Len Lazarick reports:
You’re walking down the street and you get a text message on your smartphone about the Chipotle restaurant around the corner. That’s interesting. How did they know you liked Chipotle?
And wait a minute. How did they know where you were?
That’s an example Attorney General Doug Gansler gave in an interview last week about the far reach of Internet data collection into our daily lives, from dining choices to GPS connections.
As the new president of the National Association of Attorneys General – NAAG for short – Gansler has targeted Internet privacy as the focus of his year at the top.
Invasion of privacy
“Clearly, what the Internet companies are doing is an invasion of privacy,” Gansler said. “It certainly could very well be an acceptable and appropriate invasion of privacy,” much as airport security has become an accepted invasion of privacy – up to a point.
“Most of the things we look up on the Internet are free, but there’s a legitimate interest for those companies to make money,” Gansler said. “Where to draw that line is the dialogue we’ll be having in NAAG.”
When he got on the ladder to become the president of the organization, “people were saying that [privacy issue] will all be taken care of” in two years, but of course that hasn’t happened.
“Over time, the attorneys general really have become the Internet police,” Gansler said. “There’s a huge vacuum on the Internet” and “we allowed the Internet to police itself.”
AG took action against Craigslist, Google
Acting jointly, the attorneys general have take action against Internet firms, first pressuring Craigslist to close down what Gansler called its “online brothel” of ads for “adult services.” In February, Gansler initiated a letter from 36 states to Google objecting to its new privacy policy, which gave consumers no ability to opt in or opt out of the information sharing.
Perhaps the best known joint action by the attorneys general was the 1998 multi-billion settlement with the tobacco companies over health costs to the states, a settlement still generating revenue for Maryland and 45 other states that joined in the suit.
“If you rely on the federal government to really be your regulator, you’re in trouble,” Gansler said, because it is slow and dysfunctional. “By the time, the federal government would act on something, the technology would be three levels beyond.”
Think tank prefers national regulation
Randy May, president of the Free State Foundation, a free-market think-tank in Potomac that specializes in Internet and communications law, took an opposite view.
“It is preferable to have the privacy regime at the national level,” May said. “Most of the websites that we are concerned about with potential violations are really operating on a national basis.”
The Federal Trade Commission “can act pretty quickly,” and has recently leveled substantial fines against Internet companies that have crossed the line on privacy issues, he argued.

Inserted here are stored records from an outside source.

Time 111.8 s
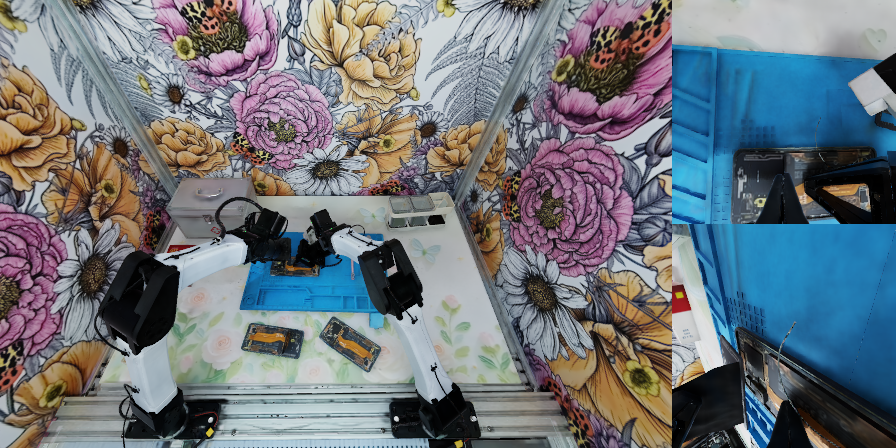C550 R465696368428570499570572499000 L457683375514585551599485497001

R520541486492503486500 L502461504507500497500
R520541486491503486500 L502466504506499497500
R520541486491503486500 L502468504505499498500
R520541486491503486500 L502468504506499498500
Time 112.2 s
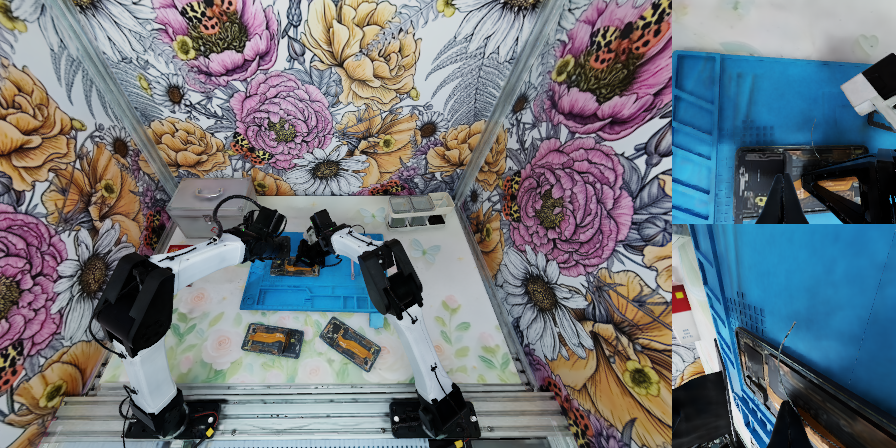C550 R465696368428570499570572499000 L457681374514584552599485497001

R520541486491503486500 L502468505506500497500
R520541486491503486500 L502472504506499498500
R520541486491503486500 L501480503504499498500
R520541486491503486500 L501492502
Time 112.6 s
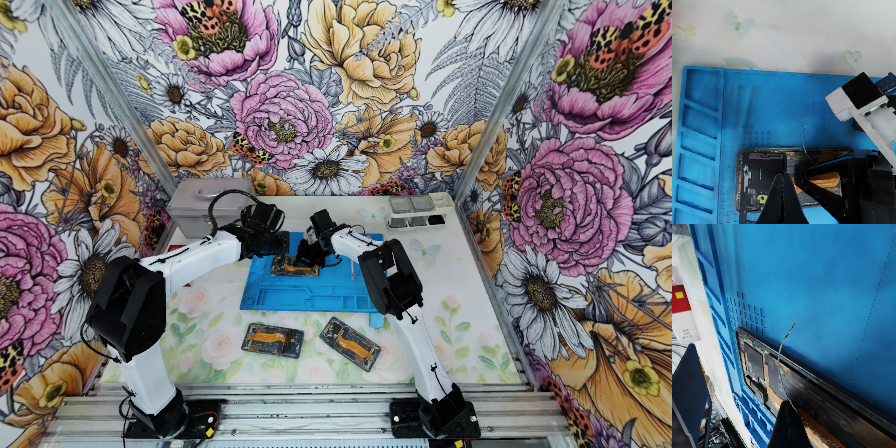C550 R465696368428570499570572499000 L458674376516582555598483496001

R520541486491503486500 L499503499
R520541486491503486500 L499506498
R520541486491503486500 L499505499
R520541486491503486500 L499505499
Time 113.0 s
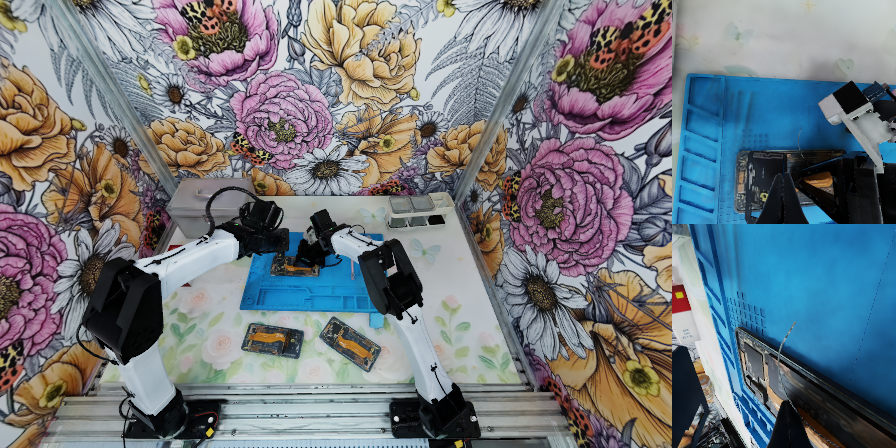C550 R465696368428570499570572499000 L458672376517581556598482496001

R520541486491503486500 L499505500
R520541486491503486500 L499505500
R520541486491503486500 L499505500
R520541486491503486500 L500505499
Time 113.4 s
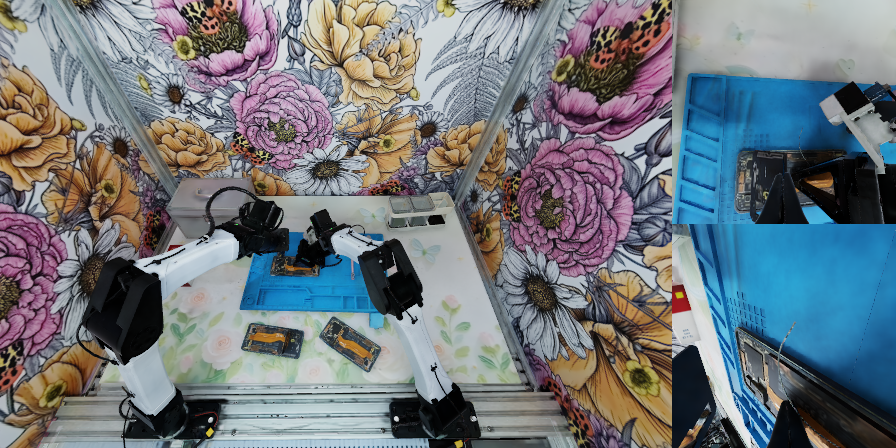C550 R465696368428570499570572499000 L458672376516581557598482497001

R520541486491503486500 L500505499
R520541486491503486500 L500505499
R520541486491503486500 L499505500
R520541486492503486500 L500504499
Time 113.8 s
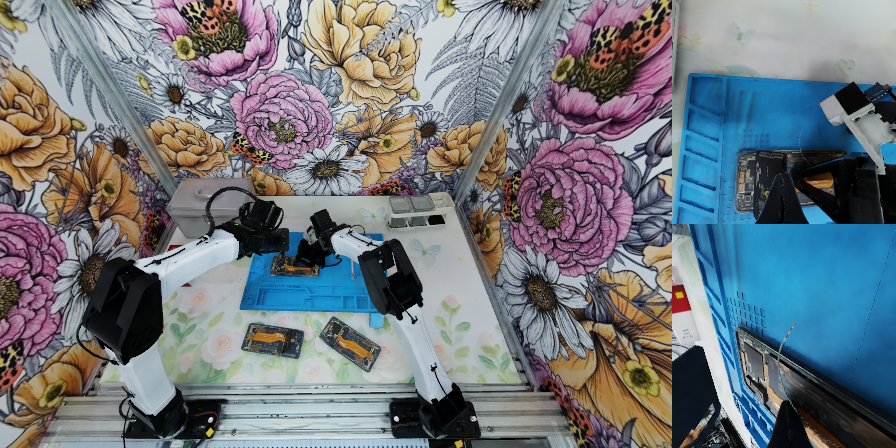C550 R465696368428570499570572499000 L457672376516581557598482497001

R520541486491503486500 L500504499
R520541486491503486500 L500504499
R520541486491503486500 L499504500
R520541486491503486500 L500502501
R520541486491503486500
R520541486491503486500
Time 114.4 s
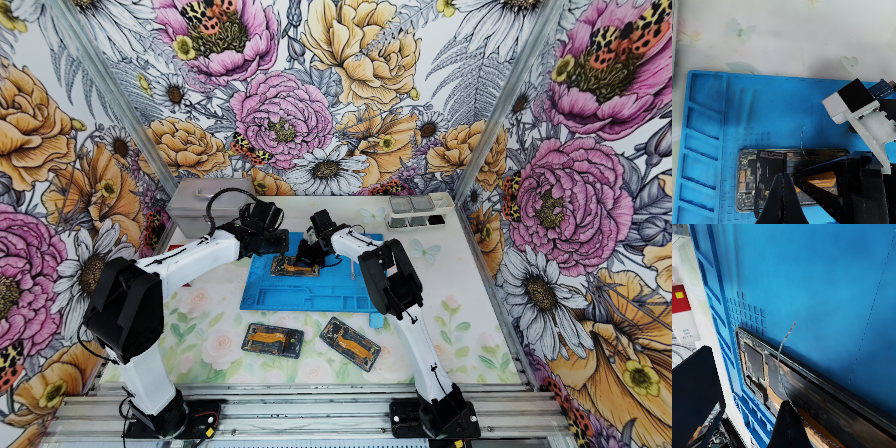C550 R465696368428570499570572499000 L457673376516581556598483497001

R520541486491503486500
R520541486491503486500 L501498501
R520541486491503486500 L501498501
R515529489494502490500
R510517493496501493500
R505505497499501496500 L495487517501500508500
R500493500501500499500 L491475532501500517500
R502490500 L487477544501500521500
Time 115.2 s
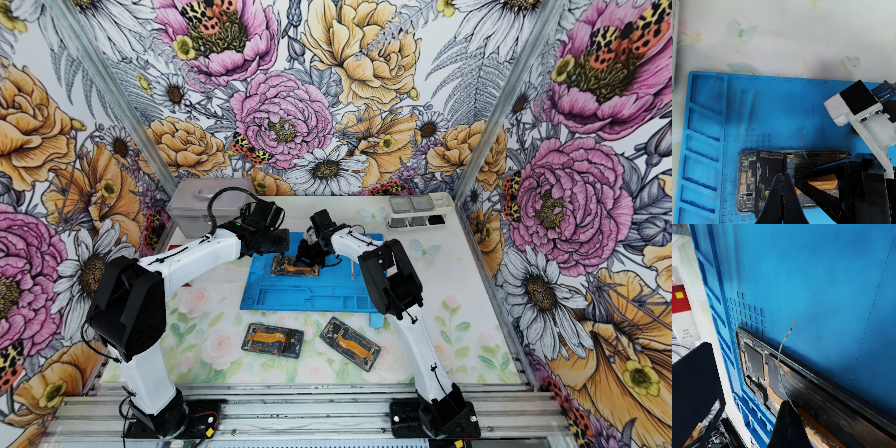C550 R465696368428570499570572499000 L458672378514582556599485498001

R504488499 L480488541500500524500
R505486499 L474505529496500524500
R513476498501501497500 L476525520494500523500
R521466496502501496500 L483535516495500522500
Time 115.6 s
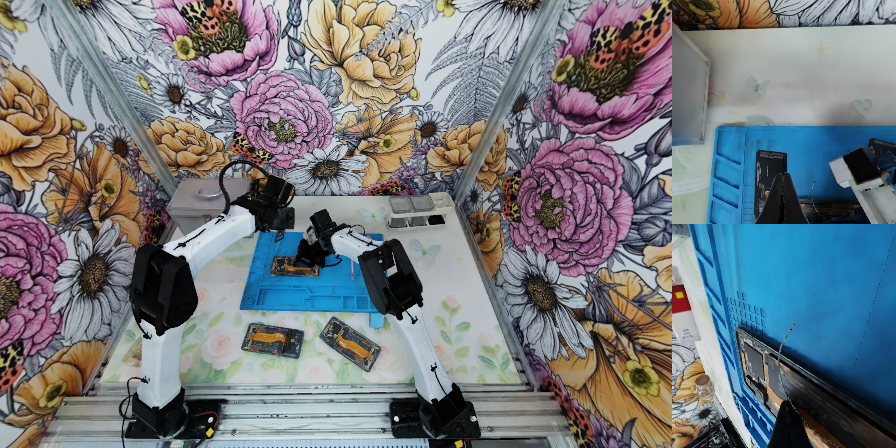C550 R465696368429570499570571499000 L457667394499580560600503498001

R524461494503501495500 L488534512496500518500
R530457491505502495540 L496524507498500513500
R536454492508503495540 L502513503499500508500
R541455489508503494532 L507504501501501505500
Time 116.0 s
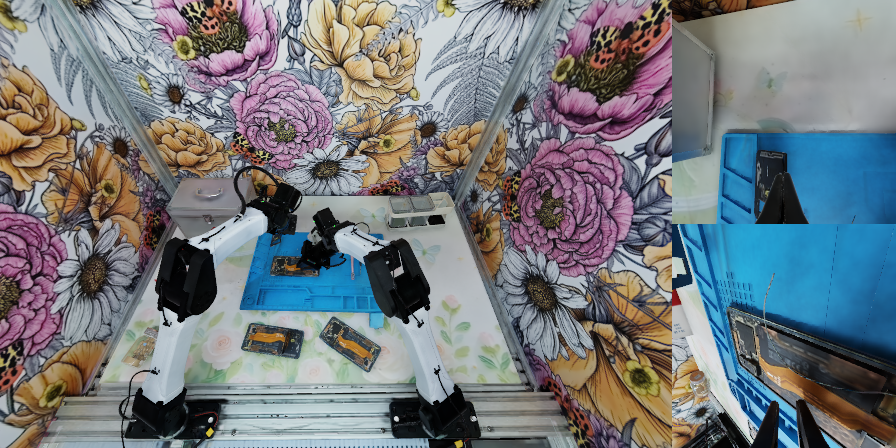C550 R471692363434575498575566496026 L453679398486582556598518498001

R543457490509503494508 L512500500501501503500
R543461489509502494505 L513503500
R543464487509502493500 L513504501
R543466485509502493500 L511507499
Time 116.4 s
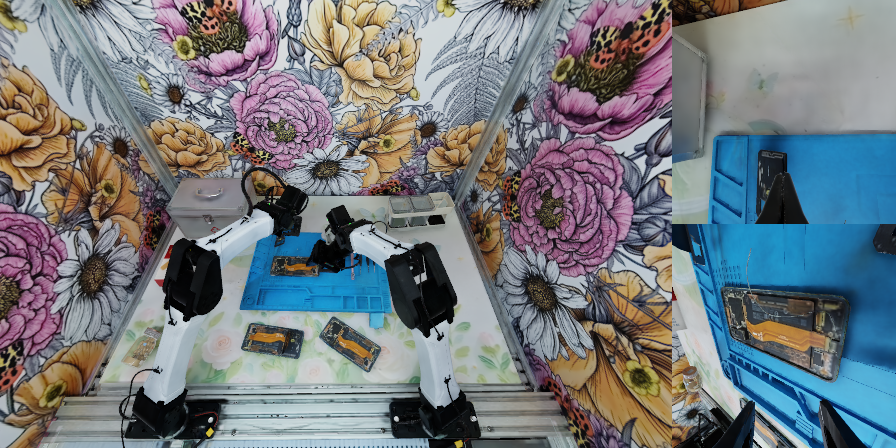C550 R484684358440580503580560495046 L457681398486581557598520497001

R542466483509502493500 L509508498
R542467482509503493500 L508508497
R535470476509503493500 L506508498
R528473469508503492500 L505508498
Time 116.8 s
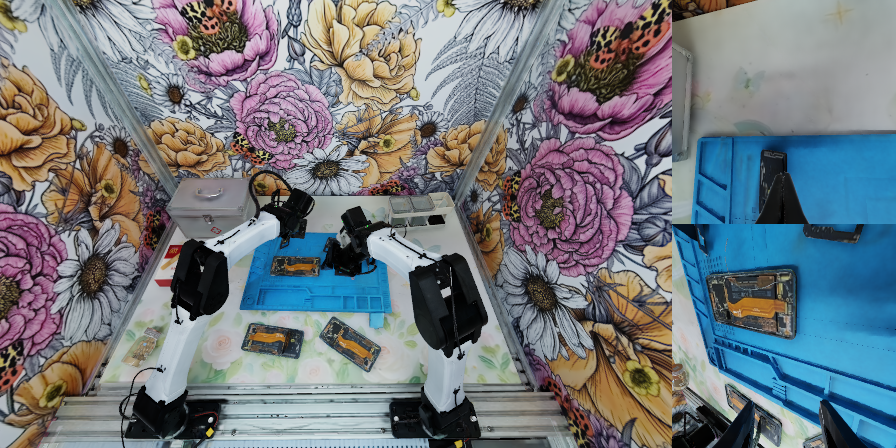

If the FTC is not acting quickly enough, the attorneys general could certainly prod it into action.
May said that the state attorneys general could take an active role together in bringing issues to the attention of the FTC in a form of “cooperative federalism.”
May and Gansler advocate similar goals: consumer protection of personal privacy, especially through transparent notice of privacy protection policies. “I want to empower consumers to make informed choice,” May said.
“Then if a website doesn’t live up to its policies, it’s appropriate to take enforcement actions,” but the cost of individual actions by the states could outweigh the benefits.
“We don’t want to go so far that the regime imposes undue costs on the economy,” May said.
No clear answers
Unlike previous initiatives by NAAG presidents on fraud and human trafficking, “there are no clear answers to some of this stuff” on the Internet, Gansler said. “You really want to flesh out these issues, and get these issues in front of the attorneys general and their staff.”
Gansler prefers to get voluntary cooperation from the Internet companies rather than file lawsuits against them. When issues are brought up with the firms, they will sometimes admit, “Yeah, we know we’re pushing it too far,” he said.
“They also don’t want bad law from a case that goes against them,” Gansler said.
The biggest issues are data collection and data dissemination, he said. “What does Amazon.com do with that information? How do they store it? Do they sell it?”
Centrist but still an Obama supporter
The NAAG presidency alternates between Republicans and Democrats, and currently the association is almost evenly divided between 24 Democrats and 26 Republicans. He said it is jokingly called the National Association of Aspiring Governors.
“I’m a very moderate, centrist person,” Gansler said. “I get along with both sides.”
That may be the case, but Gansler’s office on the 22nd floor of a Baltimore office building is dominated by an iconic print of Barack Obama over his desk. Gansler is proud to have been one of the first 10 statewide officials in the country to endorse Obama before his primary wins in 2008.
Gansler is still a strong supporter, and Maryland wrote the lead amicus brief to the U.S. Supreme Court supporting the Affordable Care Act. Twenty-six states opposed the act – all the ones with Republican attorneys general.
“This was not a close case,” Gansler said. “It should have been 9-0” rather than the 5-4 decision, and he had fully expected Chief Justice John Roberts to write the opinion upholding the health care changes.
“It never crossed my mind that they were going to overturn it,” Gansler said.